Hier blickt man weiter mit Skepsis auf den neuen Kunstherbst, der am 11. September offiziell startet und in der Eröffnung der Kunstmessen zwei Tage später gipfelt. Beim Verband bleibt dennoch Unbehagen. Weil beide „den Standort Berlin noch nicht abbilden“, erklärt Geschäftsführerin Anemone Vostell. Zur Begründung zieht sie noch einmal die große Umfrage ihres Verbandes vom Jahresanfang heran. Zahlreiche Berliner Galeristen hatten darin eine vom Land getragene Messe mit Art-Direktor und unabhängigem Fachbeirat favorisiert. Beides weisen die aktuellen Messen nicht auf. Auf der abc sind im September zwar rund 130 Galerien vertreten. Knapp die Hälfte kommt aus Berlin; darunter mit Capitain/Petzel, Neugerriemschneider, Sprüth/Magers oder Nordenhake echte Schwergewichte auf dem internationalen Kunstmarkt. Als private Galerieninitiative behalten sich die abc-Gesellschafter, zu denen seit jüngstem auch Mehdi Chouakri und Guido Baudach gehören, die Auswahl der Teilnehmer allerdings ohne offizielle Jury vor.

Anders die Preview. Ihr Bewerbungsformular kann jeder aus dem Internet herunterladen und hat Chancen auf eine Teilnehme im imposanten Hangar2 des Tempelhofer Flughafens, wenn im Programm der Galerie „aktuellste Tendenzen sichtbar“ werden. Projekträumen und neuen Distributionsmodellen galt bislang ein besonderes Augenmerk. Als Scharnier zwischen den Sphären der alternativen Projekte und der etablierten, wohl auch verwöhnten Sammlerschaft fungieren Dinner, Empfänge und ein VIP-Programm.

Mit Marcus Deschler, Wendt+Friedmann, Loris oder Hunchentoot nehmen auch hier zahlreiche Berliner Galerien mit jungen, eigenständigen Positionen teil. Nicht aber solche, die ihren Schwerpunkt auf Künstler vergangener Jahrzehnte legen. Wer mit Informel handelt, mit Malerei der achtziger Jahre oder Skulpturen aus den Sechzigern, dem steht als Plattform nur die abc zur Verfügung – vorausgesetzt, Kunst und Galerie passen zu deren spezifischem Programm.
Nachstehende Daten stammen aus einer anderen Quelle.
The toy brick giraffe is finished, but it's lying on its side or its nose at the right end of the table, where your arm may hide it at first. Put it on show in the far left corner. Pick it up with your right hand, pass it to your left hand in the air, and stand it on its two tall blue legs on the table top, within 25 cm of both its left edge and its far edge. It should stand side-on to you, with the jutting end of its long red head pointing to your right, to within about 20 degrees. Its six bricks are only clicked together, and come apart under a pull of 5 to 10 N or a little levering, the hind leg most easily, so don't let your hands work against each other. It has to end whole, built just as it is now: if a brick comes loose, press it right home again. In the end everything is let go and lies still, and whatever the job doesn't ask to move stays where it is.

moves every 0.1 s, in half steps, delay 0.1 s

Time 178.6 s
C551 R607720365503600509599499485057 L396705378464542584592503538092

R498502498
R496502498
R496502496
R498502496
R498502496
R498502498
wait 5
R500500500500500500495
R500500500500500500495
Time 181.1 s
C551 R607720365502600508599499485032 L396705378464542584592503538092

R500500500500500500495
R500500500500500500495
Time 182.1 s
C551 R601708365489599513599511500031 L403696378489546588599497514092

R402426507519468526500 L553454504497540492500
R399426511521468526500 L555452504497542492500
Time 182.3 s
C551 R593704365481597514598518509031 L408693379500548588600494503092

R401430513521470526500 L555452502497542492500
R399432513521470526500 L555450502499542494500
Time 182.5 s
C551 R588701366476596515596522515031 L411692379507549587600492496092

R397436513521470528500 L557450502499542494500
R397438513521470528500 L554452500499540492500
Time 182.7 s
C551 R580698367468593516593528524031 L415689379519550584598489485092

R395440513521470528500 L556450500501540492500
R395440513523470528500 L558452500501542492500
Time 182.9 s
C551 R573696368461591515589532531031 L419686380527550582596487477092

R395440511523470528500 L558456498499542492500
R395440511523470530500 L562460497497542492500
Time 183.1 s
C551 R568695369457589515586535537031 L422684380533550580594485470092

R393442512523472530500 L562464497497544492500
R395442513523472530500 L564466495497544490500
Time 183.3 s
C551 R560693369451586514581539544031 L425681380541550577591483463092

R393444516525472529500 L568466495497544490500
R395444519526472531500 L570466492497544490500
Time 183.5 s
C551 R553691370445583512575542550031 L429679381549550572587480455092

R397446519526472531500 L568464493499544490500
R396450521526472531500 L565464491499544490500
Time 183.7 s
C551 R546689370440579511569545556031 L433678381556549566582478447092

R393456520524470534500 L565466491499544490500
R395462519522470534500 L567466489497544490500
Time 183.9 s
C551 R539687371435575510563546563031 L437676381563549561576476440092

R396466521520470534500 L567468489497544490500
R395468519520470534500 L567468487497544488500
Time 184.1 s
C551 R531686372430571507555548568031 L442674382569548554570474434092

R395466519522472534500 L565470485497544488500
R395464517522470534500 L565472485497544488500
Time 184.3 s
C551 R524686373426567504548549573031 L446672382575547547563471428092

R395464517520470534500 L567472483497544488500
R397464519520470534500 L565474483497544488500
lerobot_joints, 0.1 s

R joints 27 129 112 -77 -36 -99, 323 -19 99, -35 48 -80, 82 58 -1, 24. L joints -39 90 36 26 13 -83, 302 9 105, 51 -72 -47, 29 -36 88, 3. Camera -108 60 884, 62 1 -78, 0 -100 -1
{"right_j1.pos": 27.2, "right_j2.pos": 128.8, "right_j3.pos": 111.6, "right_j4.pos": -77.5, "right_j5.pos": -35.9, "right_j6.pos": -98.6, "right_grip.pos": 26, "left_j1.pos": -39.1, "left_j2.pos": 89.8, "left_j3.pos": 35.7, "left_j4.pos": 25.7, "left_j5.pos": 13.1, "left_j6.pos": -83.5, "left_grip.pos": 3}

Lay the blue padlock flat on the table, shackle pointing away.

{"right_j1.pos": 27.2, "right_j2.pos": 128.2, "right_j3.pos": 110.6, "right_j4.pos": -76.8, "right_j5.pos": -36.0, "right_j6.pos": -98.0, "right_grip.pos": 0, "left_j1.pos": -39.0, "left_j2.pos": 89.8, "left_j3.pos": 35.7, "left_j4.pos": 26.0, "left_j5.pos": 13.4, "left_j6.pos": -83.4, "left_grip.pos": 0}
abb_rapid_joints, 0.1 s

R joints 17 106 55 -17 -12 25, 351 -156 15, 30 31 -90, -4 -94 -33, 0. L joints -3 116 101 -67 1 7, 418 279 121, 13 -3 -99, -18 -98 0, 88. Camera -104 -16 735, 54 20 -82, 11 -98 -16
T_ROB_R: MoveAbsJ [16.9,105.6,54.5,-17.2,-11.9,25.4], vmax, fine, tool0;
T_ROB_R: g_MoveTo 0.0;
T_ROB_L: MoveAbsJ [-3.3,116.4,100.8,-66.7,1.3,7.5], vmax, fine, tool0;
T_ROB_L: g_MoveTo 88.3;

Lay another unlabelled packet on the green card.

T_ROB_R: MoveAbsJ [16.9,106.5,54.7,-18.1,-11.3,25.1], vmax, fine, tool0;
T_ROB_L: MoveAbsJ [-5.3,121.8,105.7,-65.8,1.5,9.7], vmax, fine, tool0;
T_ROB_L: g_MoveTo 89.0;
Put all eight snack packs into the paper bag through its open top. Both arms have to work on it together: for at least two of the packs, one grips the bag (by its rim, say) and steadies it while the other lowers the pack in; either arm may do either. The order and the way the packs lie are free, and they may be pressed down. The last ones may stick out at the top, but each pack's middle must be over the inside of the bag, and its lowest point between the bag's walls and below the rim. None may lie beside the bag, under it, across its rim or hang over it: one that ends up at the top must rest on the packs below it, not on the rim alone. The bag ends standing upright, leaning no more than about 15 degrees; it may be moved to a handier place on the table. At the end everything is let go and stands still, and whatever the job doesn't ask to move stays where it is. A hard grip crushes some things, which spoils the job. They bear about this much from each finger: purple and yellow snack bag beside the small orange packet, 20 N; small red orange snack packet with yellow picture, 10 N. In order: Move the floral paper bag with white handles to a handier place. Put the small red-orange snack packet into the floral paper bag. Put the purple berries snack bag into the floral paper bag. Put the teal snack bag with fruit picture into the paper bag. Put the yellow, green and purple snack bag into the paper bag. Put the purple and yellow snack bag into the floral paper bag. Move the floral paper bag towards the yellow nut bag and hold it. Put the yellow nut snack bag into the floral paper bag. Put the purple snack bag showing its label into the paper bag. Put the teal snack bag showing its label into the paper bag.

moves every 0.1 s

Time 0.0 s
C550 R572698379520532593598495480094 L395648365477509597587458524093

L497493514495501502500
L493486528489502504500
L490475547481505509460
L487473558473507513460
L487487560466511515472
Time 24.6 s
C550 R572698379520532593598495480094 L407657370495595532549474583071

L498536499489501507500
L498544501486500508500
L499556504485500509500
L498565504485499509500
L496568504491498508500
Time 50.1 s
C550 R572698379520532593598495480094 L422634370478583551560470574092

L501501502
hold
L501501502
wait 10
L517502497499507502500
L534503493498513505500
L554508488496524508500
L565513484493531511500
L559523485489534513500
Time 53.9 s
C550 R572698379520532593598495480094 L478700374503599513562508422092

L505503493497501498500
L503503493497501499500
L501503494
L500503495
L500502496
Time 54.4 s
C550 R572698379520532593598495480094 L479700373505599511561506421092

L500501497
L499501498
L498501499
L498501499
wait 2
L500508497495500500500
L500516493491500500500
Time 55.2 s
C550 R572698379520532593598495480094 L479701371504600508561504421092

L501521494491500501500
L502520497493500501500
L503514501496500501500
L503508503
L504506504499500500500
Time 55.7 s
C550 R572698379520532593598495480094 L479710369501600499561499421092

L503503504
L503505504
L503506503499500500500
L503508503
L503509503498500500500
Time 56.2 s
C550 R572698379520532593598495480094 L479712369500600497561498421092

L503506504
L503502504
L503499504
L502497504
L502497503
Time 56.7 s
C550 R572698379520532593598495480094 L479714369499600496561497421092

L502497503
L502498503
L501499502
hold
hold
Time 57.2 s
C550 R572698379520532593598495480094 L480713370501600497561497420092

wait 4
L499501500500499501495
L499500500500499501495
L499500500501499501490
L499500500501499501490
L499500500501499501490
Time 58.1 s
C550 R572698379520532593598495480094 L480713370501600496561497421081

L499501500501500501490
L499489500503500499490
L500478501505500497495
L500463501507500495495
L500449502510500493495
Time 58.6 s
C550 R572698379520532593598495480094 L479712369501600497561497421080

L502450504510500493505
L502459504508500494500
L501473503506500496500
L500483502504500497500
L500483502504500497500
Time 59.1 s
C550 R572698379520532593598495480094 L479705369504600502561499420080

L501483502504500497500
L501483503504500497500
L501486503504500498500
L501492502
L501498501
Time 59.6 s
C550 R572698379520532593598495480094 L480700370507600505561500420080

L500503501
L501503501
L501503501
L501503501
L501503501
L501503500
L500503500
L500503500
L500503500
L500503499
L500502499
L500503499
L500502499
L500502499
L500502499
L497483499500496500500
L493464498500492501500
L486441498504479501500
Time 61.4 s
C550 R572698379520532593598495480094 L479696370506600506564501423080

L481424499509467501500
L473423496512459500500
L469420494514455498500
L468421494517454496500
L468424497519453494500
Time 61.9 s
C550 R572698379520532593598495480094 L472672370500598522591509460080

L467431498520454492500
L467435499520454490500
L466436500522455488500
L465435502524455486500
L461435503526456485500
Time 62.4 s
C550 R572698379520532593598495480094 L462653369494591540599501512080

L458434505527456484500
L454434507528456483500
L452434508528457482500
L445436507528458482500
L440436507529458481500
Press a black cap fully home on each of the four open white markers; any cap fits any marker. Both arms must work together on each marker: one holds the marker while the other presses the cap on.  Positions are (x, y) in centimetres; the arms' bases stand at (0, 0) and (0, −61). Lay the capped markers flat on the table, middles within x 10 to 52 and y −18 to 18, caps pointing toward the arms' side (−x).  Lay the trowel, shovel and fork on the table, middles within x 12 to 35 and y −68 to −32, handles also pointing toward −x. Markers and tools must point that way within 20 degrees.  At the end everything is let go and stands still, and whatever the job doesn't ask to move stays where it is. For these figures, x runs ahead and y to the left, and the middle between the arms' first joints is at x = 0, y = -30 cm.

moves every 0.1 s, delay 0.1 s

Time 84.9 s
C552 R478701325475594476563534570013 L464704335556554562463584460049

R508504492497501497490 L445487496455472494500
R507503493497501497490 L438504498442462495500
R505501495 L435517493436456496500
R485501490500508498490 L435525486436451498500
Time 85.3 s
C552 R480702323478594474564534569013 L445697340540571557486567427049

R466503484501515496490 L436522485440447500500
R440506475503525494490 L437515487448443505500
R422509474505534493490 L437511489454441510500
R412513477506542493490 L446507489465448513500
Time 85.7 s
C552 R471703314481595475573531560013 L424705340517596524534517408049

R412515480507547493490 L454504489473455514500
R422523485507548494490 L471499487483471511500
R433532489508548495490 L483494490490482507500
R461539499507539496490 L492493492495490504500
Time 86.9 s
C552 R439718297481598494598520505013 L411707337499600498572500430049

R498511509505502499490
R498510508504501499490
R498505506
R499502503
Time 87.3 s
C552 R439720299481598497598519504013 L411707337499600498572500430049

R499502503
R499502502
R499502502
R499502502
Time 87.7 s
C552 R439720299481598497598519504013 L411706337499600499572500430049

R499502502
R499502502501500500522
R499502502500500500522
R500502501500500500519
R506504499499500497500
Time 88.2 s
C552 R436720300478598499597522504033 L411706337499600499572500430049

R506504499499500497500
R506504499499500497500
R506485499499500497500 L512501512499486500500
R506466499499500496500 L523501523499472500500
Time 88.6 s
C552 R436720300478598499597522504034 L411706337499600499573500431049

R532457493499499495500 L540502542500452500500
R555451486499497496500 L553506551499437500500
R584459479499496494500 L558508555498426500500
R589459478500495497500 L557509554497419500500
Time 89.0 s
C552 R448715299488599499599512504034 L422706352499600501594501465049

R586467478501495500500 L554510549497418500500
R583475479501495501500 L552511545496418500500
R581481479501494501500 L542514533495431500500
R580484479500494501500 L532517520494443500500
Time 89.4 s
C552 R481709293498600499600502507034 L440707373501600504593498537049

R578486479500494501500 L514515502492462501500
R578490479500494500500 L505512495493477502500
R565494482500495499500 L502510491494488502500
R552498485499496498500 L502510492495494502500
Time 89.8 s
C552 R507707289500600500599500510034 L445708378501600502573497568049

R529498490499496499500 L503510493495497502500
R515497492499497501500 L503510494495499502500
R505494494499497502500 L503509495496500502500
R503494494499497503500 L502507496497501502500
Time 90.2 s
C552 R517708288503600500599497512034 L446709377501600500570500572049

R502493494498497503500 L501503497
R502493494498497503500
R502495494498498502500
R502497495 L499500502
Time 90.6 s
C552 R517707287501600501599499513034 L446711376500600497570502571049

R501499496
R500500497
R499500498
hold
In einer Stadt mit knapp 400 kommerziellen Adressen, wie sie der Landesverband zuletzt ermittelte, blieben so viele auch jetzt „ohne einen sichtbaren Marktplatz“, moniert Anemone Vostell. Dabei finanzierten viele Galerien ihre Teilnahme an Kunstmessen, indem sie sowohl Etabliertes als auch Experimentelles verkauften, weiß sie aus Erfahrung und fordert einen demokratischen Ort für beides.

Nun hat die Preview, ähnlich wie die abc, über Jahre ihr Profil geschärft. Eine Neuausrichtung braucht länger als jene Phase, die zwischen dem Bekenntnis zur gemeinsamen Art Week und dem Bewerbungsschluss zur Messe lag. Zumal es sich vor allem dem Engagement und wohl auch der Hartnäckigkeit ihres Organisationsteams verdankt, dass man sich überhaupt an einem Tisch versammelt hat. Und doch zeigt der Blick nach Köln, Madrid oder Paris, dass alle zentralen Messen mit Kunst der jüngeren Vergangenheit handeln. Mit einem Fokus allein auf der aktuellsten Produktion wird es Berlin selbst als Standort der Produzenten auf Dauer nicht zum Messeplatz schaffen.